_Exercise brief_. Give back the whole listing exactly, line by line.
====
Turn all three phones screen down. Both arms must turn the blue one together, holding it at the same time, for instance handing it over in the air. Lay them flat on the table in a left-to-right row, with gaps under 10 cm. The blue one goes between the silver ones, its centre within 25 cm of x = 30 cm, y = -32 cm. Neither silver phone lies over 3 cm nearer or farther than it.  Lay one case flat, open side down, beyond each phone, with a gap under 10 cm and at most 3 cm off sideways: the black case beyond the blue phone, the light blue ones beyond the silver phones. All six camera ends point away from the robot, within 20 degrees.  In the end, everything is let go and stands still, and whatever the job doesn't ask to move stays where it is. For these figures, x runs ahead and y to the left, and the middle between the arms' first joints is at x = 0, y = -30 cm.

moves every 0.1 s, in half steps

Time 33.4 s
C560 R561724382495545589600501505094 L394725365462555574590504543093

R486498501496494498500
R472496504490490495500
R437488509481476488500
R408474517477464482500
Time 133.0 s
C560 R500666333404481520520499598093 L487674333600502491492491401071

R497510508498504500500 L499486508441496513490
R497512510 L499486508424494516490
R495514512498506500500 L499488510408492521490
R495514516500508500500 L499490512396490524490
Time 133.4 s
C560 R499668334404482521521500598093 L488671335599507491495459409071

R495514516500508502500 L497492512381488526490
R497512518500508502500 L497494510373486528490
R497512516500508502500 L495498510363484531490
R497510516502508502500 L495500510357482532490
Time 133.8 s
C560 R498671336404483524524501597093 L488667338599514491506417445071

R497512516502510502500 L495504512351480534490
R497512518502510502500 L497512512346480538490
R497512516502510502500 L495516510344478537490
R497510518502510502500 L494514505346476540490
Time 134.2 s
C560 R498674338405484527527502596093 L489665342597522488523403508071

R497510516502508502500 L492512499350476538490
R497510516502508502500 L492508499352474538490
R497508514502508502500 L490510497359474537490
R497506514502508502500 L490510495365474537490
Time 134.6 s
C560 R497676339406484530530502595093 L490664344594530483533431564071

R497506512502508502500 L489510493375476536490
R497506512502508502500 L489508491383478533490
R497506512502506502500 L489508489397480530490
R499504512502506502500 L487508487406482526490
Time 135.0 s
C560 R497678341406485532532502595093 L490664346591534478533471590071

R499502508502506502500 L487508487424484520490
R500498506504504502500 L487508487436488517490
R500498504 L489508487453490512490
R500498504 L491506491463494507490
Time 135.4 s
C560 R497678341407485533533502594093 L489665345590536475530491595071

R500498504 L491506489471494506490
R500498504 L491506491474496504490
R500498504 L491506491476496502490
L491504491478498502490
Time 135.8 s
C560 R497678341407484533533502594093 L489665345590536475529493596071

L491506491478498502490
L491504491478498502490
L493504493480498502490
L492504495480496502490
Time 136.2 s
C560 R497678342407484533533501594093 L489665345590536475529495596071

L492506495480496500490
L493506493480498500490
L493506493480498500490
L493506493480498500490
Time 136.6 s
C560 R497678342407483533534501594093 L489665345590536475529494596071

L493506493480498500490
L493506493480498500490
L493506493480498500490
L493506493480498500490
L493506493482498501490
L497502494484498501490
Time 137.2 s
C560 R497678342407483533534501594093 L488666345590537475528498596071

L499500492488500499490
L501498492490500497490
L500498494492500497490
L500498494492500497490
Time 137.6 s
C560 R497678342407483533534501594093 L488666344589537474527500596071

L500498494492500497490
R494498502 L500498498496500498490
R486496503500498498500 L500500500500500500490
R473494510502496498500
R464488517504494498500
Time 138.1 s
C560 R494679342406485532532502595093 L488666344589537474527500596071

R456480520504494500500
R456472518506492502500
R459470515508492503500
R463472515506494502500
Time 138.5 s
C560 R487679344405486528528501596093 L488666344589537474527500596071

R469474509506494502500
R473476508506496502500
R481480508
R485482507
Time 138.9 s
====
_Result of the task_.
Turn all three phones screen down. Both arms must turn the blue one together, holding it at the same time, for instance handing it over in the air. Lay them flat on the table in a left-to-right row, with gaps under 10 cm. The blue one goes between the silver ones, its centre within 25 cm of x = 30 cm, y = -32 cm. Neither silver phone lies over 3 cm nearer or farther than it.  Lay one case flat, open side down, beyond each phone, with a gap under 10 cm and at most 3 cm off sideways: the black case beyond the blue phone, the light blue ones beyond the silver phones. All six camera ends point away from the robot, within 20 degrees.  In the end, everything is let go and stands still, and whatever the job doesn't ask to move stays where it is. For these figures, x runs ahead and y to the left, and the middle between the arms' first joints is at x = 0, y = -30 cm.

moves every 0.1 s, in half steps

Time 33.4 s
C560 R561724382495545589600501505094 L394725365462555574590504543093

R486498501496494498500
R472496504490490495500
R437488509481476488500
R408474517477464482500
Time 133.0 s
C560 R500666333404481520520499598093 L487674333600502491492491401071

R497510508498504500500 L499486508441496513490
R497512510 L499486508424494516490
R495514512498506500500 L499488510408492521490
R495514516500508500500 L499490512396490524490
Time 133.4 s
C560 R499668334404482521521500598093 L488671335599507491495459409071

R495514516500508502500 L497492512381488526490
R497512518500508502500 L497494510373486528490
R497512516500508502500 L495498510363484531490
R497510516502508502500 L495500510357482532490
Time 133.8 s
C560 R498671336404483524524501597093 L488667338599514491506417445071

R497512516502510502500 L495504512351480534490
R497512518502510502500 L497512512346480538490
R497512516502510502500 L495516510344478537490
R497510518502510502500 L494514505346476540490
Time 134.2 s
C560 R498674338405484527527502596093 L489665342597522488523403508071

R497510516502508502500 L492512499350476538490
R497510516502508502500 L492508499352474538490
R497508514502508502500 L490510497359474537490
R497506514502508502500 L490510495365474537490
Time 134.6 s
C560 R497676339406484530530502595093 L490664344594530483533431564071

R497506512502508502500 L489510493375476536490
R497506512502508502500 L489508491383478533490
R497506512502506502500 L489508489397480530490
R499504512502506502500 L487508487406482526490
Time 135.0 s
C560 R497678341406485532532502595093 L490664346591534478533471590071

R499502508502506502500 L487508487424484520490
R500498506504504502500 L487508487436488517490
R500498504 L489508487453490512490
R500498504 L491506491463494507490
Time 135.4 s
C560 R497678341407485533533502594093 L489665345590536475530491595071

R500498504 L491506489471494506490
R500498504 L491506491474496504490
R500498504 L491506491476496502490
L491504491478498502490
Time 135.8 s
C560 R497678341407484533533502594093 L489665345590536475529493596071

L491506491478498502490
L491504491478498502490
L493504493480498502490
L492504495480496502490
Time 136.2 s
C560 R497678342407484533533501594093 L489665345590536475529495596071

L492506495480496500490
L493506493480498500490
L493506493480498500490
L493506493480498500490
Time 136.6 s
C560 R497678342407483533534501594093 L489665345590536475529494596071

L493506493480498500490
L493506493480498500490
L493506493480498500490
L493506493480498500490
L493506493482498501490
L497502494484498501490
Time 137.2 s
C560 R497678342407483533534501594093 L488666345590537475528498596071

L499500492488500499490
L501498492490500497490
L500498494492500497490
L500498494492500497490
Time 137.6 s
C560 R497678342407483533534501594093 L488666344589537474527500596071

L500498494492500497490
R494498502 L500498498496500498490
R486496503500498498500 L500500500500500500490
R473494510502496498500
R464488517504494498500
Time 138.1 s
C560 R494679342406485532532502595093 L488666344589537474527500596071

R456480520504494500500
R456472518506492502500
R459470515508492503500
R463472515506494502500
Time 138.5 s
C560 R487679344405486528528501596093 L488666344589537474527500596071

R469474509506494502500
R473476508506496502500
R481480508
R485482507
Time 138.9 s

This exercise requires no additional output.